Aos 15 anos, um dos membros da instituição começou a insistir que eu também me tornasse um membro. Achava que ele estava enganado, que eu não tinha vocação nenhuma. Aí fiz um retiro. Uma das meditações teve como tema a vocação. O sacerdote insistiu na necessidade de sermos generosos. Perguntei ao sacerdote do centro se eu tinha vocação. Ele disse que sim, sem hesitar. Perguntei ao diretor, que também confirmou. Aquilo tudo me deu um mal-estar, uma sensação de beco sem saída. Minha idéia era casar, ter filhos, ser um cristão mais comum. Mas aquele era o pessoal que eu mais prezava, era o meu principal círculo de amizade. Depois de dez dias de dilema, 'apitei' - palavra que no jargão do Opus significa pedir admissão.

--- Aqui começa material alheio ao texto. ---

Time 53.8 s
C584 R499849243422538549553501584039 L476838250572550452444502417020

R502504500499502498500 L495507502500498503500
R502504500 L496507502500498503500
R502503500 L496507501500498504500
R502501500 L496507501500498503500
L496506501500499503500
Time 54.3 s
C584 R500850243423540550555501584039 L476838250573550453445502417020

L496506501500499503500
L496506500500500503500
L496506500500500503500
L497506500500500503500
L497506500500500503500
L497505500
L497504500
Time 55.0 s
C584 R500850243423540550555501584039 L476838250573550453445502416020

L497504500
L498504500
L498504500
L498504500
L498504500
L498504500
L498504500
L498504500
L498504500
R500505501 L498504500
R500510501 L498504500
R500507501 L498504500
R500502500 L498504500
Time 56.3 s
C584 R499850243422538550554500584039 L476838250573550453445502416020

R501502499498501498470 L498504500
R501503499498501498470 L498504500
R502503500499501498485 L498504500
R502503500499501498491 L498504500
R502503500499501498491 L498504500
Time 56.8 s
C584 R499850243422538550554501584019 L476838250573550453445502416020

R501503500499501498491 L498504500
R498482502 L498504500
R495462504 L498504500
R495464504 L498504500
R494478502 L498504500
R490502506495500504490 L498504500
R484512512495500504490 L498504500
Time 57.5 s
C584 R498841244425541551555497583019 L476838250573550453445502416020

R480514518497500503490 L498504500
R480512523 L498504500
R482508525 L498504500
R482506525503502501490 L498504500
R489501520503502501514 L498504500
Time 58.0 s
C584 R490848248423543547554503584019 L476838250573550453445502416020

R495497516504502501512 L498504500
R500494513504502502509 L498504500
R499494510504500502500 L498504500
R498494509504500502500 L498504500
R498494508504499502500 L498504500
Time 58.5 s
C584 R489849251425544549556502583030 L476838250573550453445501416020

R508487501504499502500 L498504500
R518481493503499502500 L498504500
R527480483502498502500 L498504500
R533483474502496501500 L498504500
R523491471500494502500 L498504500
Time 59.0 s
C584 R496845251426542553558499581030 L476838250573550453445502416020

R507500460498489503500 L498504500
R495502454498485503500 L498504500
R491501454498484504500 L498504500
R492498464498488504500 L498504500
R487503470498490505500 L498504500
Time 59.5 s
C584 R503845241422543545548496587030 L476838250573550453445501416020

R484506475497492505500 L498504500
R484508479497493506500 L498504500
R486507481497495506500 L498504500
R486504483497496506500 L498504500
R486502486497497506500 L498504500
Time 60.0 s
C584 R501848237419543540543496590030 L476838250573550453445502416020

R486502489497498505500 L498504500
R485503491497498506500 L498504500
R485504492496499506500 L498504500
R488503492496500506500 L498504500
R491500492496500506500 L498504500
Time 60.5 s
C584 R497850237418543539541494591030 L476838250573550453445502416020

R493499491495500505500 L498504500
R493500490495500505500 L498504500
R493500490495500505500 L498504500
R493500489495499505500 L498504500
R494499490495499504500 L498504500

Alguns numerários vieram me cumprimentar dizendo: 'Pax'. Eu deveria responder: 'In aeternum'. Naquele momento eu acreditava que Deus, falando através do sacerdote e do diretor, queria que eu fosse um membro do Opus. Pensei: 'Fui generoso'. Não contei nada aos meus pais. No Opus falavam que os pais não entendiam a vocação dos filhos, que o melhor era não falar nada ainda. Tornei-me numerário-adjunto, que ainda não mora no centro. O diretor foi me explicando como viver o chamado 'espírito da Obra'. Falou-me sobre o cilício, um cordão com pontas de ferro usado por baixo da roupa em uma das coxas, como mortificação obrigatória. Falou-me sobre as disciplinas, uma espécie de chicote de cordas usado uma vez por semana. Ganhei meu kit de autoflagelação. Aos 18 anos fui morar no centro.